Su seguridad se va esfumando al escuchar cómo se acerca el ruido de gritos y pasos, como una turba subiendo por la escalera, pero no termina de creérselo hasta que un grupo de policías armados irrumpe en su casa, sin llamar por supuesto, y comienza a registrar armarios, librerías, cajones, y va confiscando un equipo de radio, el ordenador personal, literatura extranjera, un lápiz y hasta un paquete de folios. La sorpresa final se produce cuando el jefe de la patrulla le agarra del brazo y le invita a acompañarle a no se sabe bien dónde.
Increíble, ¿no? Eso iría repitiendo al bajar las escaleras mientras los vecinos se asoman a la puerta u observan discretamente por la mirilla. Al montar en el coche y escuchar la dirección de una histórica prisión, famosa por haber sido escenario del fusilamiento de miles de personas, cualquiera empezaría a pellizcarse la cara tratando de despertar.

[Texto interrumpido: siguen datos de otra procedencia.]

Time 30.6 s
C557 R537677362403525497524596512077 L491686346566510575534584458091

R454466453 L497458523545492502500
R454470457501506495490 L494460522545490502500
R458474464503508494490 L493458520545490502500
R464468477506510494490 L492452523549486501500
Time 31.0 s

Esta historia no es el guión de una película, ni siquiera el relato de un mal sueño, sino una historia común que se repite cíclicamente en los sistemas totalitarios. Una vez, hace cuatro años, sucedió en la isla de Cuba. 75 personas fueron arrestadas en una oleada represiva que duró menos de 72 horas. Eran personas como cualquiera de los que están leyendo este artículo: médicos, periodistas, escritores, trabajadores manuales, profesores... preocupados por el futuro de un país paralizado desde 1959. La mayoría de ellos, 59, aún siguen en prisión, algunos, once esperan en sus casas con la amenaza permanente de volver a prisión, cuatro han tenido que abandonar su país y uno de ellos, Miguel Valdés Tamayo, falleció a causa de los maltratos recibidos en prisión.

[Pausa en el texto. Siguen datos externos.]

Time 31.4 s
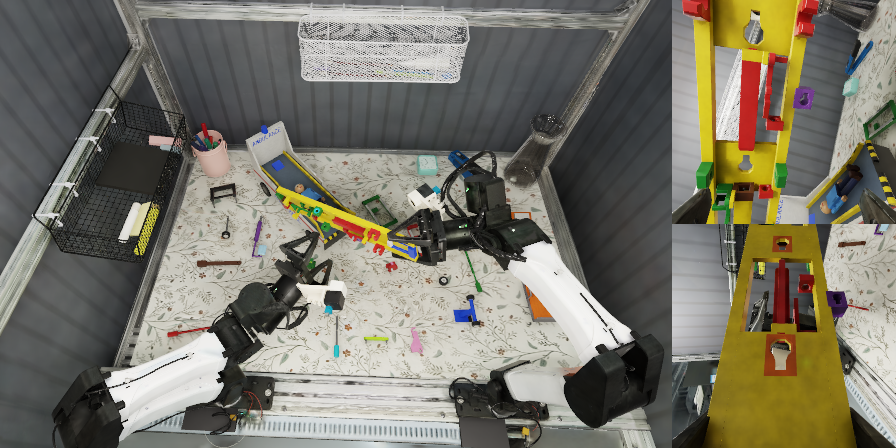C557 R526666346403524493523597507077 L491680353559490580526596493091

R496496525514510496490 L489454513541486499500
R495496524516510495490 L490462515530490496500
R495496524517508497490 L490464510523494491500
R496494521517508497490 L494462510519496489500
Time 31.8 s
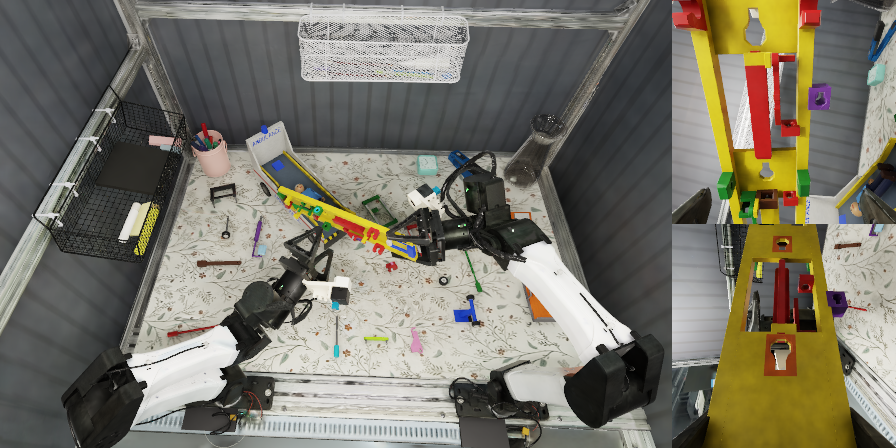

Protegidos por el ruido mediático provocado por la guerra de Irak, los agresores pretendían devolver el miedo a una sociedad que lo estaba perdiendo y quebrar la voluntad democrática de sus líderes. Fracasaron en su intento, pero hoy, cuatro años después, la dramática injusticia aún se mantiene. En estos días la crueldad se esconde bajo el parte médico de Fidel Castro. Mientras más de 300 prisioneros políticos cubanos se pudren literalmente en mazmorras distribuidas por toda la isla-cárcel, a dieta de gofio y agua de azúcar, y sus familias viven el drama diario de la separación y la incertidumbre, la atención se centra en que pastilla está tomando Fidel, si empezó su rehabilitación o visitó por fin el baño. Sólo algunos periodistas extranjeros se atreven a seguir denunciando el horror, al menos hasta que son expulsados del país.
Durante estos días se han repetido los actos de solidaridad alrededor del mundo. No soy tan ingenuo como para pensar que como resultado de las protestas el régimen se atreverá a liberarlos. Tiene demasiado miedo a los hombres libres. Pero, sin duda, sobre su recuerdo y su lucha el pueblo cubano ha comenzado ya a construir su futuro.